I need to update a column in a PostGIS database.
I want to do that with this:
UPDATE
cj_geometry
SET
groundgeometry = CASE WHEN NOT ST_IsValid(groundgeometry) THEN ST_Multi(
ST_CollectionExtract(
ST_MakeValid(groundgeometry),
3
)
) ELSE ST_MakeValid(groundgeometry) END
It's around 65.000.000 lines.
I let it run for an hour or so, then realized that there is no space left on device, so I quit the query and restarted the database. It did restart, but it's now super big, without new data. So two questions:
Postgres does not release storage back to the OS by default. Databases tend only to grow, so there's not much call to release storage back. Postgres keeps this storage around so that future inserts and updates and simply reuse space that points to dead tuples. This is faster than asking the OS to extend the size of the file.
To reclaim assigned storage you can do a full vacuum. This essentially transfers the table to a new file, compacting the backing-file to its smallest possible size. This requires that you have enough space to store the old backing-file and the new-backing file simultaneously. So if you are very low on disk space, then this may not be an option.
VACUUM (FULL) mytable;
If you cannot do a full vacuum because of limited disk space, then your only options are to dump and reload the table, or to transfer the table to and from a tablespace on a different disk (mentioned in more detail below). Other the two, dump and reload is perhaps the simpler option. You need to dump/export the table to a different host or partition, truncate/drop the table, and then load/import the table again. This may require you to (temporarily) drop any foreign key constraints that point to your table. As such, to keep database integrity, you must stop and prevent any other users from accessing the database whilst you are performing this process. Once you have restored all the dropped constraints you can re-enable access to the database.

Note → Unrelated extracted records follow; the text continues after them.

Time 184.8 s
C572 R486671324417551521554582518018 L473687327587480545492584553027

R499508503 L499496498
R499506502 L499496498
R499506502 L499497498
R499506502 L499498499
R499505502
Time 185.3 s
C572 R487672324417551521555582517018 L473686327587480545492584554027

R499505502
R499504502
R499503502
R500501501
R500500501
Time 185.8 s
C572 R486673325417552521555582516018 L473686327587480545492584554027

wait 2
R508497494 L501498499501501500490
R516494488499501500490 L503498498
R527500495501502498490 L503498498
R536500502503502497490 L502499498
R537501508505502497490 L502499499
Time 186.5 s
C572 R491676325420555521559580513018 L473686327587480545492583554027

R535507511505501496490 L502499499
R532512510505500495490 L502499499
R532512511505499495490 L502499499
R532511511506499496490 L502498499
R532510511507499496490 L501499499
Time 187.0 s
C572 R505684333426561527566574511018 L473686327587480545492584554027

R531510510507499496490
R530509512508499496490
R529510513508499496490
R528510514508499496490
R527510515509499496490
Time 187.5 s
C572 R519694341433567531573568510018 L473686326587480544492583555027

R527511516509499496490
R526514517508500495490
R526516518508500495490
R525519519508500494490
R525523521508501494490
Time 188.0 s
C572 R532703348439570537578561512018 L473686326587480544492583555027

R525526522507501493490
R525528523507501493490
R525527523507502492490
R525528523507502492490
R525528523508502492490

If you do not have enough space on the current disk that hosts your postgres data directory, but you do have a separate disk on your host that does have enough space, then you can use it to trim the table without the data ever leaving the postgres server. This approach has the benefit of postgres being able to maintain its ACID guarantees without any manual assistance from you. To do this you need to:
postgres
user)ALTER TABLE
to use this new tablespace. This will transfer the table to your other disk, compacting it as it goes.Mount the disk and create a directory on the mount point that is owned by postgres
. Then make the directory available as a tablespace in postgres:
CREATE TABLESPACE recoveryspace LOCATION '/path/to/mount/postgresql/data';
This is a big operation, and access to the table will be blocked whilst this operation is ongoing.
-- send table to disk with free space.
-- this compacts the table, and releases the space on your primary disk
ALTER TABLE mytable SET TABLESPACE recoveryspace;
-- send the table back to your primary tablespace/disk
ALTER TABLE mytable SET TABLESPACE pg_default;
Once you have transferred the table back to its original tablespace, you can drop the tablespace and then unmount the disk.

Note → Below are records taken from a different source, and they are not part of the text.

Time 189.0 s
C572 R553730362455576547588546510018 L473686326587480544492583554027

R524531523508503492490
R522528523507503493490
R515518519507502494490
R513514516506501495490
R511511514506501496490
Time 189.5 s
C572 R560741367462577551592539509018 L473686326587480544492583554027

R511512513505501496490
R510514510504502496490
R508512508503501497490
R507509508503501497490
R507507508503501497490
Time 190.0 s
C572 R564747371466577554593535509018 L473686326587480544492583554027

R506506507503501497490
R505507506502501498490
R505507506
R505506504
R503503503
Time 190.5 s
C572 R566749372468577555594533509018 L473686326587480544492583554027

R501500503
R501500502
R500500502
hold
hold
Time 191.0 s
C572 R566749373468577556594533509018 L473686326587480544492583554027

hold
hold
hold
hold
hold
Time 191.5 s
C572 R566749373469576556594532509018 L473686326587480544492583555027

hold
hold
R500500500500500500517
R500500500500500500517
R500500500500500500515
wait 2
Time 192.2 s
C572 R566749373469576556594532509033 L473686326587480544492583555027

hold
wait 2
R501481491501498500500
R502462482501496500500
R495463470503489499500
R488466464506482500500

DROP TABLESPACE recoveryspace;
To avoid this problem in future you can do incremental updates. This reduces the total number of reachable tuples at any given time, and so reduces the maximum size of the backing-file. That is, when you update every row in a table, postgres must be able to access every before and after row at the point you commit the transaction. This means that the backing file will have to be twice its normal size to accommodate all these rows.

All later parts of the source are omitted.